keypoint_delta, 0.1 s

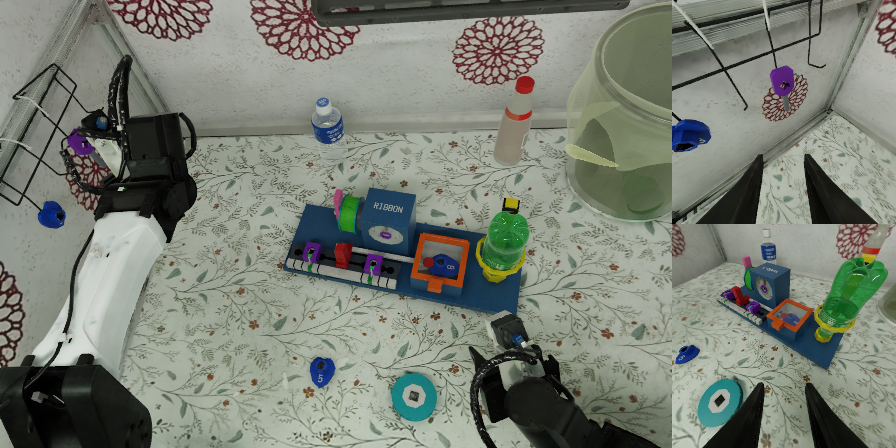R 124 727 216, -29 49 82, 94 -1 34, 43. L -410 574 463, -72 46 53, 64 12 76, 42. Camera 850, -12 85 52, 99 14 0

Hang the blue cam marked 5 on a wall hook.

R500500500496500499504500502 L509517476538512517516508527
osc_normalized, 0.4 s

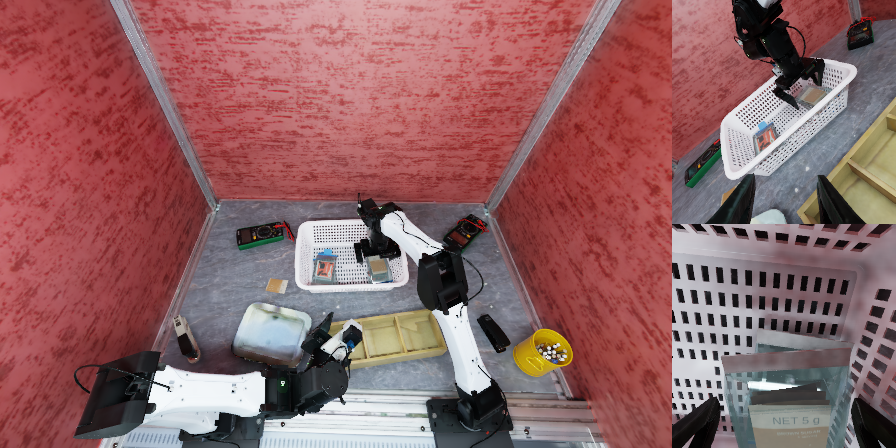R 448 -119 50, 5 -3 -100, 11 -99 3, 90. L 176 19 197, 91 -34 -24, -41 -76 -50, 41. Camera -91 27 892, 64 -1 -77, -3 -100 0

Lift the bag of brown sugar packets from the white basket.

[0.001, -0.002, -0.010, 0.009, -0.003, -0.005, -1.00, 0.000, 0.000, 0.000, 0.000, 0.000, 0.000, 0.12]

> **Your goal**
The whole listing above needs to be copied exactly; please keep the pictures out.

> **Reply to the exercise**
keypoint_delta, 0.1 s

R 124 727 216, -29 49 82, 94 -1 34, 43. L -410 574 463, -72 46 53, 64 12 76, 42. Camera 850, -12 85 52, 99 14 0

Hang the blue cam marked 5 on a wall hook.

R500500500496500499504500502 L509517476538512517516508527
osc_normalized, 0.4 s

R 448 -119 50, 5 -3 -100, 11 -99 3, 90. L 176 19 197, 91 -34 -24, -41 -76 -50, 41. Camera -91 27 892, 64 -1 -77, -3 -100 0

Lift the bag of brown sugar packets from the white basket.

[0.001, -0.002, -0.010, 0.009, -0.003, -0.005, -1.00, 0.000, 0.000, 0.000, 0.000, 0.000, 0.000, 0.12]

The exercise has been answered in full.